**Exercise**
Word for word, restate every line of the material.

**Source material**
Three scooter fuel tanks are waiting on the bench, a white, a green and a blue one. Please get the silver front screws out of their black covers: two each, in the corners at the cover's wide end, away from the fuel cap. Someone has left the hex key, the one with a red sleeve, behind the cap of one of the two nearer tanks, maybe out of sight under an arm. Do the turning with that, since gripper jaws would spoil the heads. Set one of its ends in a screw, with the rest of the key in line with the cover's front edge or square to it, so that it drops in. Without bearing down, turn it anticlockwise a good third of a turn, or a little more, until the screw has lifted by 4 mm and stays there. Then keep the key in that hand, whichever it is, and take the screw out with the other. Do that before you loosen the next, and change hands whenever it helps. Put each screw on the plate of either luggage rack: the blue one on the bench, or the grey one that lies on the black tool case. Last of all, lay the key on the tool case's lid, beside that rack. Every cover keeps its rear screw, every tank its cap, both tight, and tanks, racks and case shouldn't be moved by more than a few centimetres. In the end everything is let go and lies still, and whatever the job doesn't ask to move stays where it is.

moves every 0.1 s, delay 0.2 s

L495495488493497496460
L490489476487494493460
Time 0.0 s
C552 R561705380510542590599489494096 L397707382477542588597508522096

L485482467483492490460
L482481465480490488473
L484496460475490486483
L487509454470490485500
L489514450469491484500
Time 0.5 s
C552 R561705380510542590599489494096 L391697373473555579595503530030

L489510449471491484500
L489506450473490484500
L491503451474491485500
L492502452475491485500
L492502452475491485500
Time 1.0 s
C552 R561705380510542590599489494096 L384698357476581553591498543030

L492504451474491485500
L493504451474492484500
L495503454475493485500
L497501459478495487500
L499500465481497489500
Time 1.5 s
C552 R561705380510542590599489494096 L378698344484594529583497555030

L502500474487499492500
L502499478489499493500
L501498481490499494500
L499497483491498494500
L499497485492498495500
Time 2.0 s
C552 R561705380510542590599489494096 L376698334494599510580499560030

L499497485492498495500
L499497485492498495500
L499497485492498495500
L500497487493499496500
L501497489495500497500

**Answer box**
Three scooter fuel tanks are waiting on the bench, a white, a green and a blue one. Please get the silver front screws out of their black covers: two each, in the corners at the cover's wide end, away from the fuel cap. Someone has left the hex key, the one with a red sleeve, behind the cap of one of the two nearer tanks, maybe out of sight under an arm. Do the turning with that, since gripper jaws would spoil the heads. Set one of its ends in a screw, with the rest of the key in line with the cover's front edge or square to it, so that it drops in. Without bearing down, turn it anticlockwise a good third of a turn, or a little more, until the screw has lifted by 4 mm and stays there. Then keep the key in that hand, whichever it is, and take the screw out with the other. Do that before you loosen the next, and change hands whenever it helps. Put each screw on the plate of either luggage rack: the blue one on the bench, or the grey one that lies on the black tool case. Last of all, lay the key on the tool case's lid, beside that rack. Every cover keeps its rear screw, every tank its cap, both tight, and tanks, racks and case shouldn't be moved by more than a few centimetres. In the end everything is let go and lies still, and whatever the job doesn't ask to move stays where it is.

moves every 0.1 s, delay 0.2 s

L495495488493497496460
L490489476487494493460
Time 0.0 s
C552 R561705380510542590599489494096 L397707382477542588597508522096

L485482467483492490460
L482481465480490488473
L484496460475490486483
L487509454470490485500
L489514450469491484500
Time 0.5 s
C552 R561705380510542590599489494096 L391697373473555579595503530030

L489510449471491484500
L489506450473490484500
L491503451474491485500
L492502452475491485500
L492502452475491485500
Time 1.0 s
C552 R561705380510542590599489494096 L384698357476581553591498543030

L492504451474491485500
L493504451474492484500
L495503454475493485500
L497501459478495487500
L499500465481497489500
Time 1.5 s
C552 R561705380510542590599489494096 L378698344484594529583497555030

L502500474487499492500
L502499478489499493500
L501498481490499494500
L499497483491498494500
L499497485492498495500
Time 2.0 s
C552 R561705380510542590599489494096 L376698334494599510580499560030

L499497485492498495500
L499497485492498495500
L499497485492498495500
L500497487493499496500
L501497489495500497500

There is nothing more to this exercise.